OS BENVINDOS E OS MALVINDOS
Makinleymenino 2001
Acordei entusiasmado, ouvindo os pardais me estimulando a abrir a janela. Abrindo-a vi o magnífico sol dando-me um bom dia e uma suave brisa soprando-me o rosto. Ao contrário de ver as flores e o cheiro dos jasmins dos campos, o mugir das vacas sendo ordenhadas, o bramir das maritacas alegres voando em bandos sobre os ipês amarelos e os ruídos dos pica-paus nos trocos das árvores, via os carros circulando nas ruas carregando o ar do cheiro de monóxido de carbono seguidos dos ônibus, juntos apinhando os sons de suas máquinas que ecoavam nas paredes dos colossais edifícios associado-se aos ruídos das pessoas conversando alto como se estivessem no estádio de futebol torcendo pelo seu time.

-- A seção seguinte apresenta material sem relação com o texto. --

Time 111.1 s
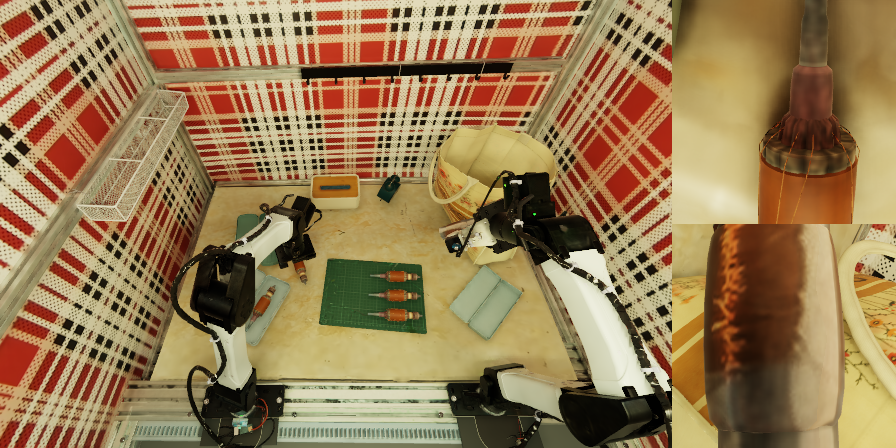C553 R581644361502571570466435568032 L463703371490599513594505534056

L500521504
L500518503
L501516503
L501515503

Naquela manhã, meu estado de espírito estava centrado em regularizar o meu veículo recém adquirido. Sabia da penúria de ficar na fila de carros ao sol, era árduo. Descobrir onde começava a fila não exigia esforço, difícil era estar inerte naquela devassidão e ver as obscuridades daquele sistema que favorece os bem vindos desta vida. Depois de duas horas na fila somente para vistoria do veículo, deveria pegar uma senha para confeccionar o documento de circulação, outra fila de duas horas, enfrentando mais 100 pessoas a minha frente.

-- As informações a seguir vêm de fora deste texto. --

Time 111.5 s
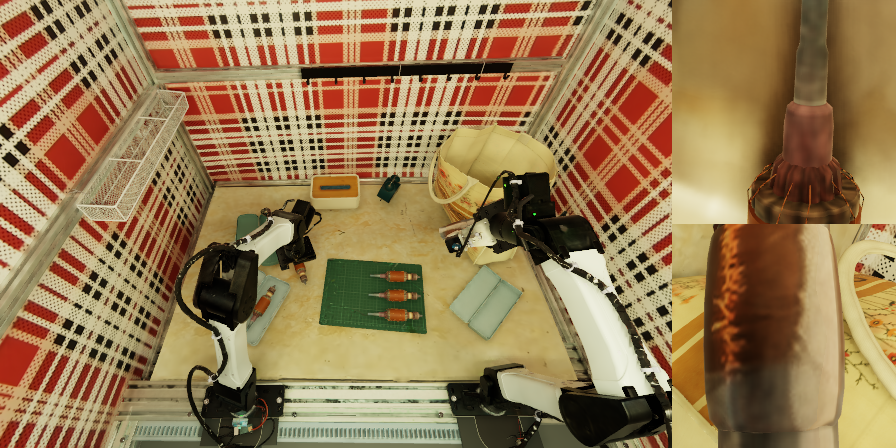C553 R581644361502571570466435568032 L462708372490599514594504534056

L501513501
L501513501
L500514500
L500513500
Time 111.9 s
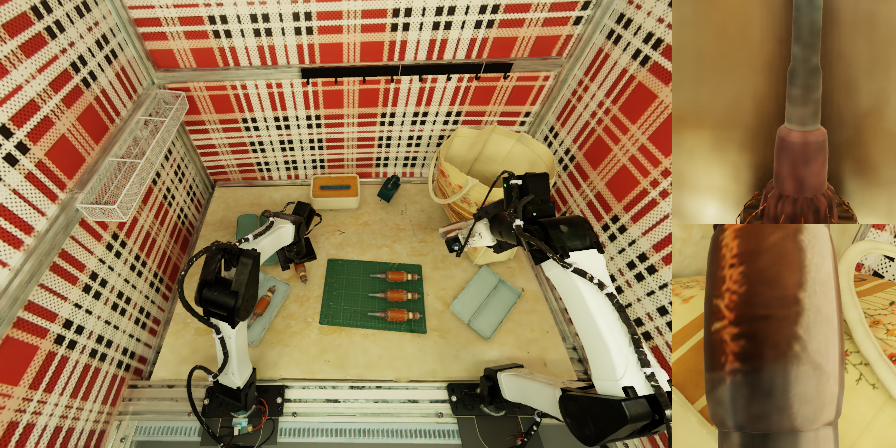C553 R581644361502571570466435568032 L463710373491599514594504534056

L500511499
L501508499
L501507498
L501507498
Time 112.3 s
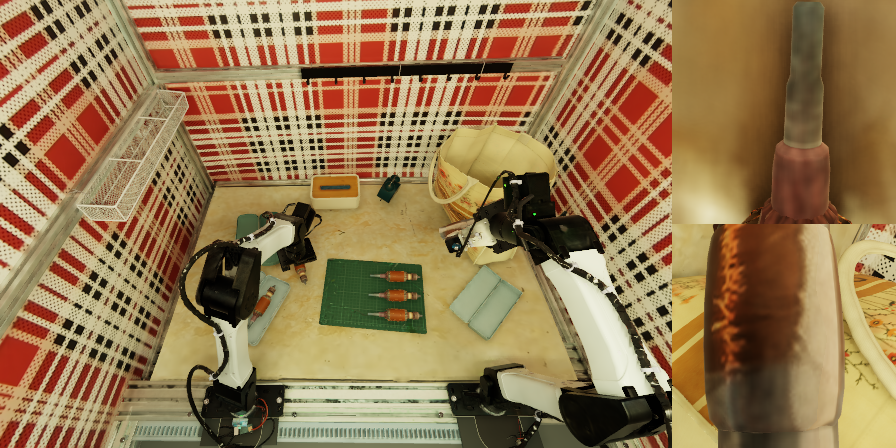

Antes vi na fila, o controlador do acesso aos carros atender seu celular e logo depois indagar a outro controlador:
- O bem vindo, está chegando!
- Arrume um lugar ai para ele.
Sem tardança, chega o senhor bem vindo que se identifica. O controlador amável e cheio de seda o recebe parecendo amigos de infância:
- Senhor bem vindo, saudações! Já preparei tudo aqui pode ir entrando com seu veículo por ali, enquanto é feita a vistoria do carro poderá ir regularizando o seu documento lá na seção de despacho que estão aguardando-lhe.
Então ao espanto, indignado conjecturava porque teria que acordar cedo me molestar com os ruídos dos carros, encarar o trânsito, respirar monóxido de carbono, acatar aquela fila indiana de veículos e abster-me do almoço em família para fazer parte de um sistema imoral onde ainda prevalece a influência dos “bem vindos” que alcançam privilégios estragando a ordem das políticas sociais, dissimulando o desaparecimento da autoridade pública. Hoje as classes mais desfavorecidas acreditam que a lei é para juízes, advogados e autoridades, e que a cadeia é para negros e ladrões de galinha, os mal vindos desta vida. Imaginei-me nesse meio dos mal vindos onde a regra vale somente para poucos, nós mesmos.
Ainda na fila, via o tal bem vindo saindo sorridente e feliz da vida no carro aferido pelo sistema que pagamos à custa dos nossos suados impostos. O que nos sobra? Somente o acalento dos nossos versos e um pouco do verde dos campos, seus floridos jasmins, o mugir dos bois e as maritacas alvoroçadas esvoaçando sobre os ipês amarelos. Nada mal para um mal vindo!